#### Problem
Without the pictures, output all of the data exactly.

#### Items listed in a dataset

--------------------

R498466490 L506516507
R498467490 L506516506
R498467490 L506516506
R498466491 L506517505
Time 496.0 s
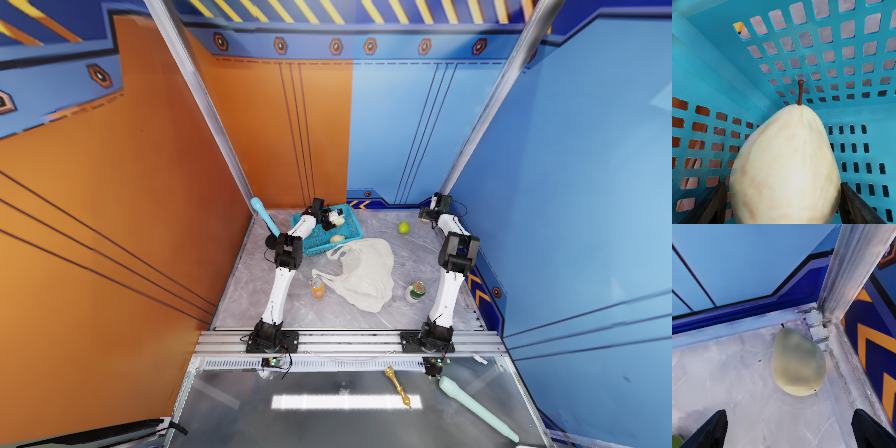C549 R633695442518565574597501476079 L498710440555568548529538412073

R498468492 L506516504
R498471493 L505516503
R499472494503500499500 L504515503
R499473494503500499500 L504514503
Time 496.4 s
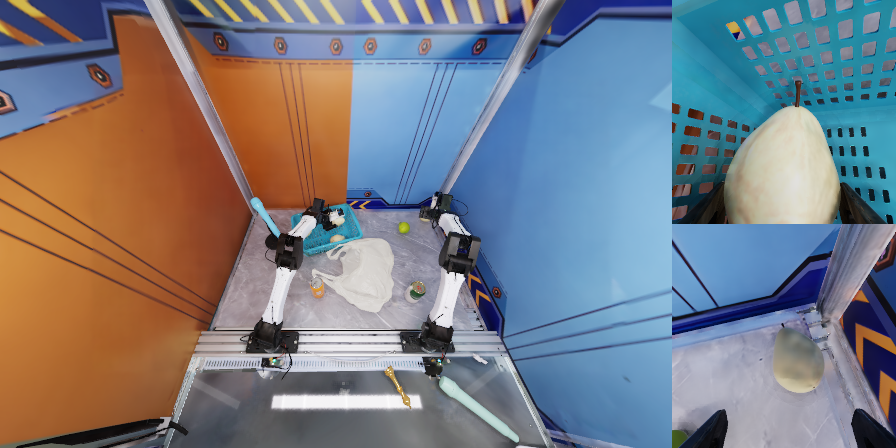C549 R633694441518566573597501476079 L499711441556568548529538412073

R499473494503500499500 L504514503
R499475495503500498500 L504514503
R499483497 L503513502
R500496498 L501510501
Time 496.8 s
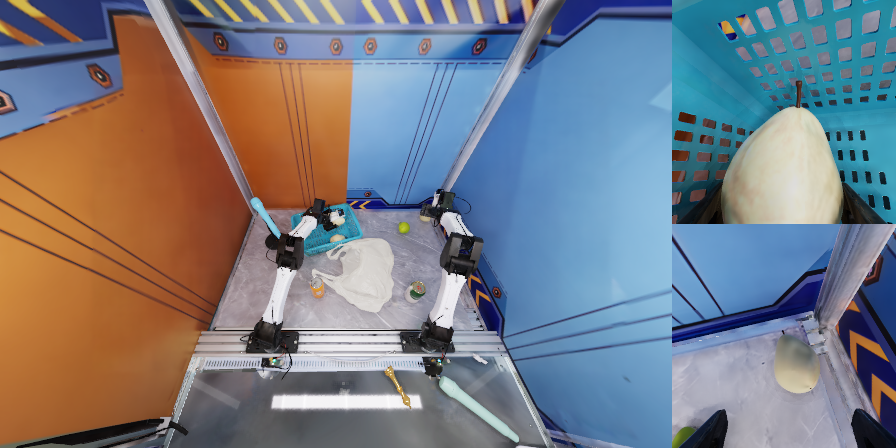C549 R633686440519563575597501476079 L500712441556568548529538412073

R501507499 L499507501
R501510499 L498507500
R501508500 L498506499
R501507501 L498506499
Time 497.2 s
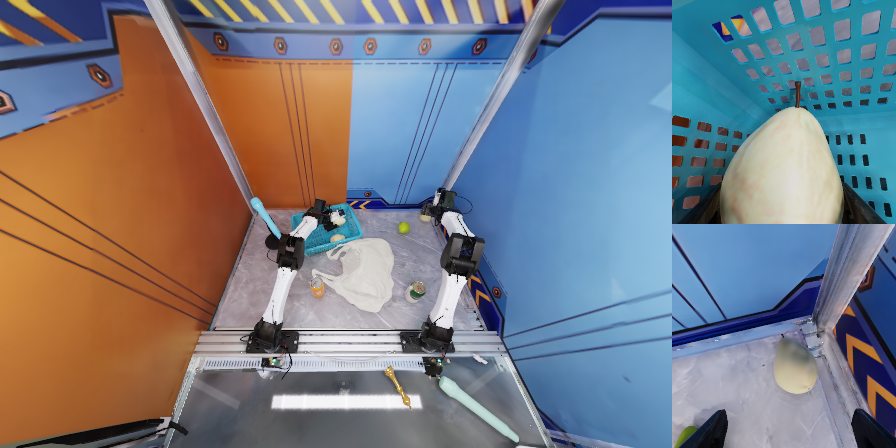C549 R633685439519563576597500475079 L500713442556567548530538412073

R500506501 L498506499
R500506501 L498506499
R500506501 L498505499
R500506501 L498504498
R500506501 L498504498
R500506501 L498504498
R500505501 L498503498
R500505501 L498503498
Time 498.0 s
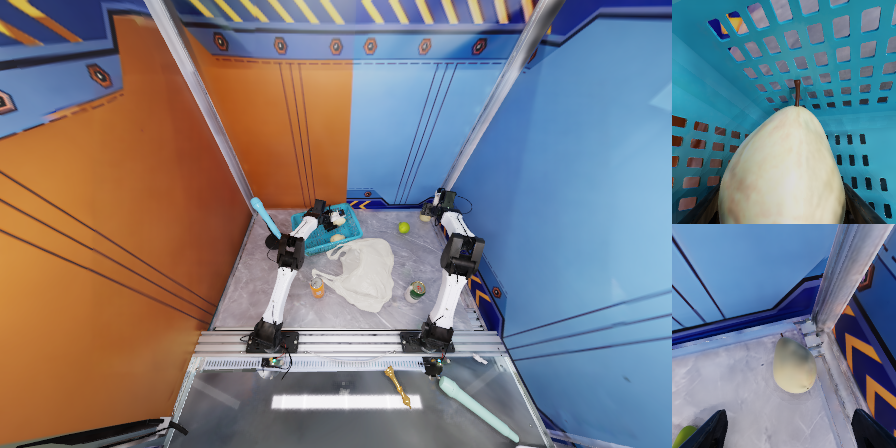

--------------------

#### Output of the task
R498466490 L506516507
R498467490 L506516506
R498467490 L506516506
R498466491 L506517505
Time 496.0 s
C549 R633695442518565574597501476079 L498710440555568548529538412073

R498468492 L506516504
R498471493 L505516503
R499472494503500499500 L504515503
R499473494503500499500 L504514503
Time 496.4 s
C549 R633694441518566573597501476079 L499711441556568548529538412073

R499473494503500499500 L504514503
R499475495503500498500 L504514503
R499483497 L503513502
R500496498 L501510501
Time 496.8 s
C549 R633686440519563575597501476079 L500712441556568548529538412073

R501507499 L499507501
R501510499 L498507500
R501508500 L498506499
R501507501 L498506499
Time 497.2 s
C549 R633685439519563576597500475079 L500713442556567548530538412073

R500506501 L498506499
R500506501 L498506499
R500506501 L498505499
R500506501 L498504498
R500506501 L498504498
R500506501 L498504498
R500505501 L498503498
R500505501 L498503498
Time 498.0 s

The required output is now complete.